Giving Attention to the Circle of Awareness
This article was first published in "Rock 'N' Ruminations" by Daniel McGowan
Giving Attention to the Circle of Awareness
The connection between the two basic fundamentals of the individual mind – Awareness and attention – is a fascinating one. Awareness is primary and attention secondary. Awareness is the source from which attention springs and is something given: a compulsory, peremptory process that simply is. Attention, however, can be switched from one thing to another, from one thought to another and this indicates that attention is the first function of the conscious mind. Giving attention is a conscious process that the individual mind must perform to make it aware of any thing or any thought. This is a seeming contradiction, but I can understand it better if I put it as follows.
Awareness – with a capital A – is an inadequate name for that wondrous, unfathomable essence of a human being – namely Mind. It is the hidden core of the individual, given to her by the World-Mind. To be a human being means being aware, like it or not. We have no choice in the matter. So, from this still source of Mind springs the bubbling stream of Consciousness, with its ability to give attention. Attention to what? Attention to the task of producing perceptions of ourselves and the world around us; keeping in mind that our perception of the world is the world. This is now done on a subconscious level, but in the beginning it was a slow and conscious process – repeated a number of times that beggars the imagination – that produced a single cell and continued to produce all the billions of cells that make up the incredibly complex arrangement of them that now constitutes a human body.

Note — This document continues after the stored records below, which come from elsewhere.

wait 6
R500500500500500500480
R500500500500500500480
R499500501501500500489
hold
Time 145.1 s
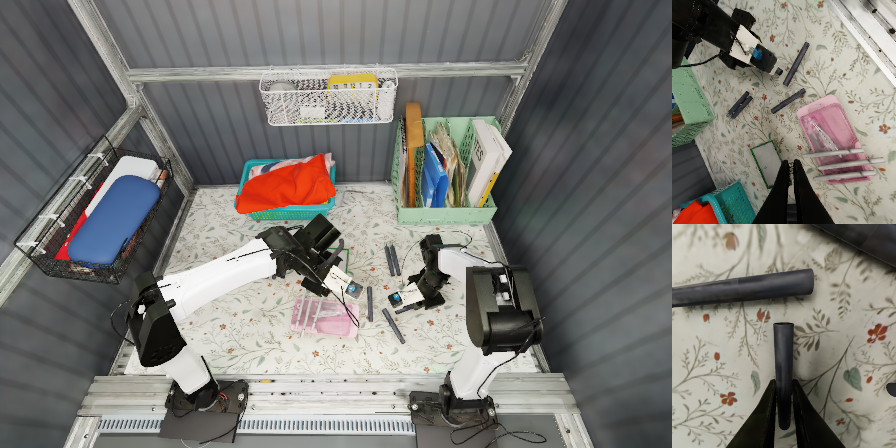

At the present stage of human evolution attention is selective: that is we can turn our attention to whatever we choose. Relating this to constructive conscious control, we choose to turn our attention to the use of the self – both mentally and physically – and attend to the how of doing anything, attend to the co-ordinated means of doing any task in our everyday interaction with the people and things around us.
Relating it to meditation, we choose to turn our attention away from the world and seek to attend to stopping our incessant thinking, our internal dialogue, in an attempt to find that undifferentiated Awareness that is our essence.
Awareness – Attention – Perception – awareness.
This last awareness is, of course, that of the finished perception of the body and the environment produced by Consciousness and it is dependent on the ability of the individual mind to give attention to the reports from the six senses of sight, hearing, taste, touch, smell and proprioception. We all experience varying degrees of awareness of our thoughts, our body and our environment. It ranges from being very vague to being very clear. The quality of awareness is, therefore, determined by the amount of attention we give to any thought and any thing.